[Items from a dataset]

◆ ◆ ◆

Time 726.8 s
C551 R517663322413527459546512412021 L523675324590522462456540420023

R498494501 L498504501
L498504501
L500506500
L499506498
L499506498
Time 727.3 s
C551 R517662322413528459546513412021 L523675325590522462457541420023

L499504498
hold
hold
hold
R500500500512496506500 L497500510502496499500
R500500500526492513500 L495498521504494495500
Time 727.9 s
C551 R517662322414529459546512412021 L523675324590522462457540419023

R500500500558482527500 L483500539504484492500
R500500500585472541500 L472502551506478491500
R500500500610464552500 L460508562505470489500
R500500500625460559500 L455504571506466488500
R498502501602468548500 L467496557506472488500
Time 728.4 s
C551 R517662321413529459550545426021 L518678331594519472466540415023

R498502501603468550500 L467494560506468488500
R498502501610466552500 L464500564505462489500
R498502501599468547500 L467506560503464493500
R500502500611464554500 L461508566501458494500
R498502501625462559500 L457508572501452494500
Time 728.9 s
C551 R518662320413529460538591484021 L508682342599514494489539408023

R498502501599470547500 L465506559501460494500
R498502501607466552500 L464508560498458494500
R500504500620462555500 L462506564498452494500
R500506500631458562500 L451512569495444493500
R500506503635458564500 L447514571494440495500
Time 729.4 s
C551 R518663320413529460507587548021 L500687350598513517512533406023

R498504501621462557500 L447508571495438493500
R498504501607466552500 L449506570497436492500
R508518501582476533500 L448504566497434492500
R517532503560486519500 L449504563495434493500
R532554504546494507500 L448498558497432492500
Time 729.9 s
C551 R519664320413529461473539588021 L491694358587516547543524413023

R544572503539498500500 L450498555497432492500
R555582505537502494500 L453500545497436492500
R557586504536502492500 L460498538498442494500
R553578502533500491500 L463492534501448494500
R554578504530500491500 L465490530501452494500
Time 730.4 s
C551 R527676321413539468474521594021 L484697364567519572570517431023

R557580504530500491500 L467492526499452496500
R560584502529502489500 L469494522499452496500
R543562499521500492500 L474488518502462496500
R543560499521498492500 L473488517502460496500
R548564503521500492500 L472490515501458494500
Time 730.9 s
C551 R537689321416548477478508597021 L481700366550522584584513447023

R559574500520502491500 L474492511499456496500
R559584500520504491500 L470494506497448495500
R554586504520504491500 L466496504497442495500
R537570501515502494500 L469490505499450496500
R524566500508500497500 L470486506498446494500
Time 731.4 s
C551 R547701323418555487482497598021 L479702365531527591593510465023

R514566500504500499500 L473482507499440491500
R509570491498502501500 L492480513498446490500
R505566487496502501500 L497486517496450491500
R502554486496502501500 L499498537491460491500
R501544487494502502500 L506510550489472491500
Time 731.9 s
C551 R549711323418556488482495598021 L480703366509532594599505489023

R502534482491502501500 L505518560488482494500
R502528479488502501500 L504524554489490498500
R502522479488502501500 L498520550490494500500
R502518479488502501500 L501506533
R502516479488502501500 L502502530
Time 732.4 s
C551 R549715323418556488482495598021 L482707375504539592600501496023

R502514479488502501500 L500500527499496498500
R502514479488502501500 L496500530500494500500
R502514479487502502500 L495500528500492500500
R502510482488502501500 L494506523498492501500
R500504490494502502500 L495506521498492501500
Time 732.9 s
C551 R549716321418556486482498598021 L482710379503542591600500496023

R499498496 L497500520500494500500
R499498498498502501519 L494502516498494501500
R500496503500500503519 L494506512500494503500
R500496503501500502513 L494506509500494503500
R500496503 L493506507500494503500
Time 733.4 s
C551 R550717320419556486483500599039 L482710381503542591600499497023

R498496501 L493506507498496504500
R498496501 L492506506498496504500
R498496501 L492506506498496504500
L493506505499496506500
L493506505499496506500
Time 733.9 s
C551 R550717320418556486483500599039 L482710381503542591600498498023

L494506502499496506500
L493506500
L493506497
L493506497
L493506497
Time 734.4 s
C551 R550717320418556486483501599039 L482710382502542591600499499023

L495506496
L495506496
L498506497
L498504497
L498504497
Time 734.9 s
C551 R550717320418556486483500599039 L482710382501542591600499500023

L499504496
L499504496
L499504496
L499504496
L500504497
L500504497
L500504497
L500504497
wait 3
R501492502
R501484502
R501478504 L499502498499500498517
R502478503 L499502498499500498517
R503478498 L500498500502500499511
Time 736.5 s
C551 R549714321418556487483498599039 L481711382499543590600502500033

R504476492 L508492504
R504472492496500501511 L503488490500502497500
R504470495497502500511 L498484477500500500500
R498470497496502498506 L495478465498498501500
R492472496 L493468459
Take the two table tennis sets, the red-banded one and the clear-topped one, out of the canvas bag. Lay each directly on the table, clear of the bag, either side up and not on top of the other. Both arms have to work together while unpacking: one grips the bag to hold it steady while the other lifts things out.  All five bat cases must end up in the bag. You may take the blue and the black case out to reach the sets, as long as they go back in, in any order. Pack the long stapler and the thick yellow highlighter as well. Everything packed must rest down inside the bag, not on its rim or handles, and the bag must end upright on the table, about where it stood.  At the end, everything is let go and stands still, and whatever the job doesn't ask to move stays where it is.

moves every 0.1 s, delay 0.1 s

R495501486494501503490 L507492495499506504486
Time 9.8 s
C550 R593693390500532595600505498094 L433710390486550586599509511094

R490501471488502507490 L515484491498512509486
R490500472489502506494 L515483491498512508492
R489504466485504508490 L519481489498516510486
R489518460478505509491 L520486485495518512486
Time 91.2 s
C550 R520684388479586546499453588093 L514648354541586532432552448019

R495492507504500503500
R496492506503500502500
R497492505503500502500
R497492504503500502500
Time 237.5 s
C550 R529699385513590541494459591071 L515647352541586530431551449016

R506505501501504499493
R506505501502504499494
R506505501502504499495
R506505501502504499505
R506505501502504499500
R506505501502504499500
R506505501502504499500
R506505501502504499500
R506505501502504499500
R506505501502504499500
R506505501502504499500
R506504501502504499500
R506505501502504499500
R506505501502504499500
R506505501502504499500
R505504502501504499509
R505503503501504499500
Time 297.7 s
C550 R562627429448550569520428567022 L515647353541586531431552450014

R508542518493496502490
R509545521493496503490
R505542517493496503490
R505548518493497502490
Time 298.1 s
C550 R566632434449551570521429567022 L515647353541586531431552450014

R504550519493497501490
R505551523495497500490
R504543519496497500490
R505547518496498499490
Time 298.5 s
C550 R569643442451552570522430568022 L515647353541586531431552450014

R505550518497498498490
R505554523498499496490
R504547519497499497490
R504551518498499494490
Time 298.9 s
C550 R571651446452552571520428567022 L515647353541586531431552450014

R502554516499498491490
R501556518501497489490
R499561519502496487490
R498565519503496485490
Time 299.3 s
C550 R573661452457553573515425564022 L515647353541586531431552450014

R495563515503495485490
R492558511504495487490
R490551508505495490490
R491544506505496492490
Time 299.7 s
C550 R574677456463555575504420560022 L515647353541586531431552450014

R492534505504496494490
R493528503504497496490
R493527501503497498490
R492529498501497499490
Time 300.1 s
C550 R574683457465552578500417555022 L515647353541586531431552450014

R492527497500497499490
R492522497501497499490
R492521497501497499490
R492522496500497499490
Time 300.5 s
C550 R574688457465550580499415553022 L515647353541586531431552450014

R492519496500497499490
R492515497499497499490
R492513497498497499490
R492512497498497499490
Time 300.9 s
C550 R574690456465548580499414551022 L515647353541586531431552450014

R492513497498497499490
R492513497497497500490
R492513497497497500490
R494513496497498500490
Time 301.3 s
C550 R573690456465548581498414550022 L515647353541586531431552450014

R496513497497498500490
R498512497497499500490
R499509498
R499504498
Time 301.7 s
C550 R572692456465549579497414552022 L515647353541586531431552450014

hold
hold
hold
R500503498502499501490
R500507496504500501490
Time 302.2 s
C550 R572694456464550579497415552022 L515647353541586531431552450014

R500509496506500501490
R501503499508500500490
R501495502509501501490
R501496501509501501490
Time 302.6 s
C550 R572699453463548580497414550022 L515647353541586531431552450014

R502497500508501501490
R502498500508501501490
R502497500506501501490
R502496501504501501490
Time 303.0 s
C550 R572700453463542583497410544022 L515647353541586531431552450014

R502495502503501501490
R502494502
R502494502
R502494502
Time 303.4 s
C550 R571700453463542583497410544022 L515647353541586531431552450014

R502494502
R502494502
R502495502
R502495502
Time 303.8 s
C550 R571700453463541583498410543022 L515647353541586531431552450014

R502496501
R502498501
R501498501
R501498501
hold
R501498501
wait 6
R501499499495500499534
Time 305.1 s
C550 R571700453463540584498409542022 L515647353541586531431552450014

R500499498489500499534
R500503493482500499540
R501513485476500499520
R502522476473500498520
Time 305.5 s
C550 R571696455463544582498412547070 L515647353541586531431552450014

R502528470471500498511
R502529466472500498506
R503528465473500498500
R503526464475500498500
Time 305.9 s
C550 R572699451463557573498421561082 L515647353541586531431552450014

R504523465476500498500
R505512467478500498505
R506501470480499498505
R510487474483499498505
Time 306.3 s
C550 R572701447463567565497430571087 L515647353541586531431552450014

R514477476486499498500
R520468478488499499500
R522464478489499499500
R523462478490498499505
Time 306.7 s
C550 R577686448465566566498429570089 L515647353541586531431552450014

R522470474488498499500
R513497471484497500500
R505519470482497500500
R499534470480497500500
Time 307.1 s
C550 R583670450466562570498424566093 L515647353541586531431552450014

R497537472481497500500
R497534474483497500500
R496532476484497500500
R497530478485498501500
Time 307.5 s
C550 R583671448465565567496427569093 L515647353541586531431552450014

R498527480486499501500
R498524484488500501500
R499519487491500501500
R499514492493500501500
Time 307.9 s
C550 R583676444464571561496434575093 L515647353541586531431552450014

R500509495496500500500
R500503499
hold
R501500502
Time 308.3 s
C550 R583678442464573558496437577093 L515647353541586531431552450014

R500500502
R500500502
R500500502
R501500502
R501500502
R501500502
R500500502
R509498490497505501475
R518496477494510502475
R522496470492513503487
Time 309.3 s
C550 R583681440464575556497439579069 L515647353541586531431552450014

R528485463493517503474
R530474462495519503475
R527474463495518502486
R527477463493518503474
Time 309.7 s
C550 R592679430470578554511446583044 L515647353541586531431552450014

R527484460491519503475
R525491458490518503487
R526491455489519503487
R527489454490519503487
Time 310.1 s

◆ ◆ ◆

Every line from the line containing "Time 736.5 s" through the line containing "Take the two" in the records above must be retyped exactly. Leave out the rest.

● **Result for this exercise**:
Time 736.5 s
C551 R549714321418556487483498599039 L481711382499543590600502500033

R504476492 L508492504
R504472492496500501511 L503488490500502497500
R504470495497502500511 L498484477500500500500
R498470497496502498506 L495478465498498501500
R492472496 L493468459
Take the two table tennis sets, the red-banded one and the clear-topped one, out of the canvas bag. Lay each directly on the table, clear of the bag, either side up and not on top of the other. Both arms have to work together while unpacking: one grips the bag to hold it steady while the other lifts things out.  All five bat cases must end up in the bag. You may take the blue and the black case out to reach the sets, as long as they go back in, in any order. Pack the long stapler and the thick yellow highlighter as well. Everything packed must rest down inside the bag, not on its rim or handles, and the bag must end upright on the table, about where it stood.  At the end, everything is let go and stands still, and whatever the job doesn't ask to move stays where it is.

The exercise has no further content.